SEKTE KHAWARIJ
Khawarij merupakan salah satu nama
aliran teologi yang awal kemunculannya pada masa pemerintahan Sayyidina Ali
Karramallahu Wajhah. Sebelumnya kelompok ini merupakan simpatisan Sayyidina
Ali, namun kemudian membangkang sebab beliau menerima tahkim (sebuah metode
penyelesaian sengketa) yang diajukan oleh Sayyidina Muawiyah Radhiyallahu
‘anhu. Al-Allamah Abul Fadhal Senori menjelaskan dalam kitab beliau Al-Kawakib
Al-Lamma’ah :
. ثُمَّ
لَمَّا صَارَتْ إِلَى عَلِيٍّ كَرَّمَ اللهُ وَجْهَهُ اِشْتَدَّ ظُهُوْرًا،
فَحِيْنَئِذِ تَفَرَّقَ النَّاسُ، وَاخْتَلَفَ آرَاؤُهُمْ، وَتَشَعَّبَتْ
أَهْوَاؤُهُمْ، وَخَرَجَتْ طَائِفَةٌ مِنْ طَاعَتِهِ،
وَنَصَبُوْا لَهُ رَايَةَ الخِلاَفِ، وَنَاجَزُوْهُ بِالقِتَالِ، فَسُمِّيَ
هَؤُلاَءِ بِالخَوَارِجِ. وَيَبْقَى هَذَا الإِسْمُ لِمَنْ سَلَكَ مَسْلَكَهُمْ
وَرَأَى رَأْيَهُمْ.
Baru
setelah Ali Semoga Allah meridhainya diangkat sebagai khalifah, fitnah itu
semakin membesar. Sehingga umat islam tepecah belah, berselisih paham, serta
keinginan mereka tercerai- berai. Sekelompok orang keluar dari barisan Ali,
mengibarkan panji-panji pembangkangan bahkan memeranginya, maka mereka disebut
dengan Khawarij.

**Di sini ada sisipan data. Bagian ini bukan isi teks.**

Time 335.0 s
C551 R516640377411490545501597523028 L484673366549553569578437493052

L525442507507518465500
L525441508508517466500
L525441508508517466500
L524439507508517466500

Nama ini terus berlaku bagi mereka yang mengikuti jalan
Khawarij dan sependapat dengan mereka.
Kelompok
yang secara historis berangkat dari sebuah perbedaan pandangan politik namun
berkembang menjadi sekte yang memiliki keyakinan dan praktik khas. Al-Imam
Al-Syahrastani memberikan definisi yang lebih umum lagi mengenai definisi dari
aliran tersebut dalam kitabnya yang fenomenal yakni Al-Milal Wa Al-Nihal Juz 1
hlm 114:
كل من خرج على
الإمام الحق الذي اتفقت الجماعة عليه يسمى خارجيا، سواء كان الخروج في أيام
الصحابة على الأئمة الراشدين؛ أو كان بعدهم على التابعين بإحسان، والأئمة في كل
زمان. والمرجئة صنف آخر تكلموا في الإيمان والعمل،
إلا أنهم وافقوا الخوارج في بعض المسائل التي تتعلق بالإمامة. والوعيدية
داخلة في الخوارج، وهم القائلون بتكفير صاحب الكبيرة وتخليده في النار، فذكرنا
مذاهبهم في أثناء مذاهب الخوارج. اعلم أن أول من خرج على أمير المؤمنين علي رضي
الله عنه جماعة ممن كان معه في حرب صفين، وأشدهم خروجا عليه ومروقا من الدين: الأشعث بن قيس
الكندي، ومسعر بن فدكي التميمي، وزيد بن حصين الطائي حين قالوا: للقوم يدعوننا
إلى كتاب الله، وأنت تدعونا إلى السيف! حتى قال: أنا أعلم بما
في كتاب الله! انفروا إلى بقية الأحزاب! انفروا إلى من يقول: كذب الله
ورسوله، وأنتم تقولون: صدق الله
ورسوله. قالوا: لترجعن الأشتر
عن قتال المسلمين، وإلا فعلنا بك مثل ما فعلنا بعثمان، فاضطر إلى رد الأشتر بعد أن
هزم الجمع، وولوا مدبرين وما بقي منهم إلا شرذمة قليلة منهم حشاشة قوة، فامتثل
الأشتر أمره.
Setiap
orang yang memberontak pada Imam
(pemimpin) yang benar dan telah disepakati oleh ummat maka ia disebut Khawarij.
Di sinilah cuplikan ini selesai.